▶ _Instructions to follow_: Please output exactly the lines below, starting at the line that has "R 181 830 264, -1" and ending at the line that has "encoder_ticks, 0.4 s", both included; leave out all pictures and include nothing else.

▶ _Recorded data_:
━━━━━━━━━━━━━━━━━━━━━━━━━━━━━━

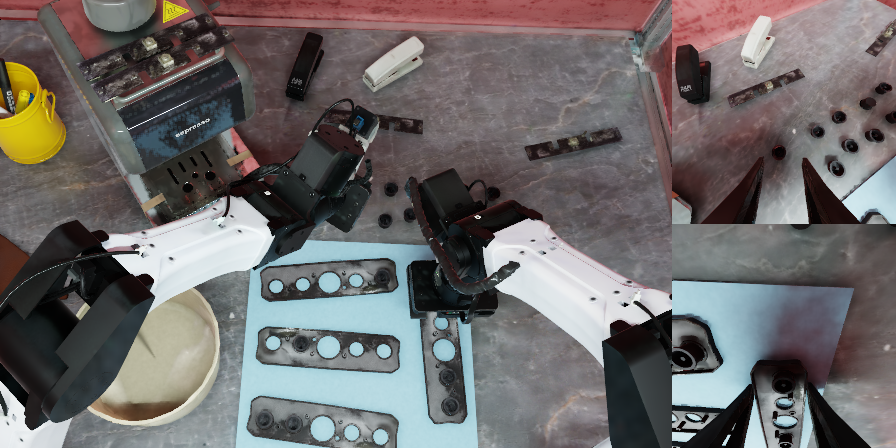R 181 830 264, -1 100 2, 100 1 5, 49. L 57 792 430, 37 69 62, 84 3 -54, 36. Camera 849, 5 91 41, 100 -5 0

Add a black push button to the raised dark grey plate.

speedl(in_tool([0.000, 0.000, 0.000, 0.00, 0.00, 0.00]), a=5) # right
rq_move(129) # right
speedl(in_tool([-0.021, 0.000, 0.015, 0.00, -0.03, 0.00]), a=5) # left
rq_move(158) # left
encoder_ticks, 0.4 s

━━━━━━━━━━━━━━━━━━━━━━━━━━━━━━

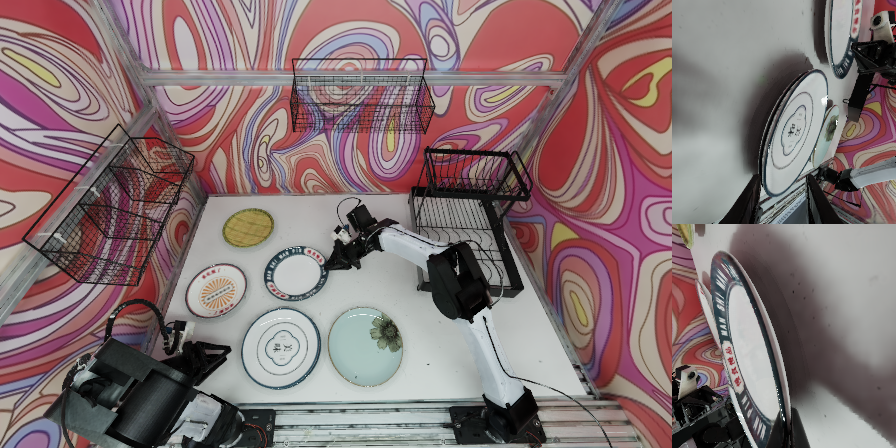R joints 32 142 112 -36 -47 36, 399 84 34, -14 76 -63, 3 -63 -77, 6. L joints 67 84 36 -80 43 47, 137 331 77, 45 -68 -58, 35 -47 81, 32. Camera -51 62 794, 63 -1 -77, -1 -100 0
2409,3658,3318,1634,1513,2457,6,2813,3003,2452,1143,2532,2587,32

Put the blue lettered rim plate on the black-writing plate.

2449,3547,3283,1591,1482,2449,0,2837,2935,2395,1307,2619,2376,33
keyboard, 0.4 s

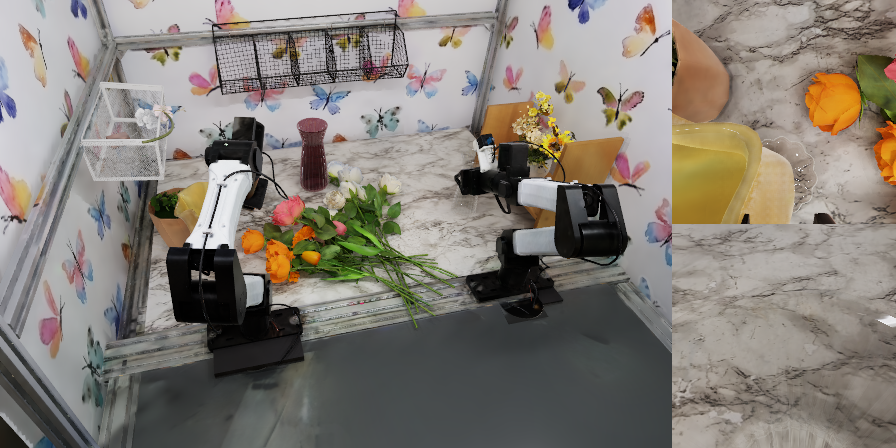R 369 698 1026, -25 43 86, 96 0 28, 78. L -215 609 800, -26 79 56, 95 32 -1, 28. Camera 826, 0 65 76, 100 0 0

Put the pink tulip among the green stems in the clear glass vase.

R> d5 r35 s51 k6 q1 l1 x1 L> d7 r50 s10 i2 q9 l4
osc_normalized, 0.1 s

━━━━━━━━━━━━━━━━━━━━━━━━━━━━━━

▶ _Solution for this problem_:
R 181 830 264, -1 100 2, 100 1 5, 49. L 57 792 430, 37 69 62, 84 3 -54, 36. Camera 849, 5 91 41, 100 -5 0

Add a black push button to the raised dark grey plate.

speedl(in_tool([0.000, 0.000, 0.000, 0.00, 0.00, 0.00]), a=5) # right
rq_move(129) # right
speedl(in_tool([-0.021, 0.000, 0.015, 0.00, -0.03, 0.00]), a=5) # left
rq_move(158) # left
encoder_ticks, 0.4 s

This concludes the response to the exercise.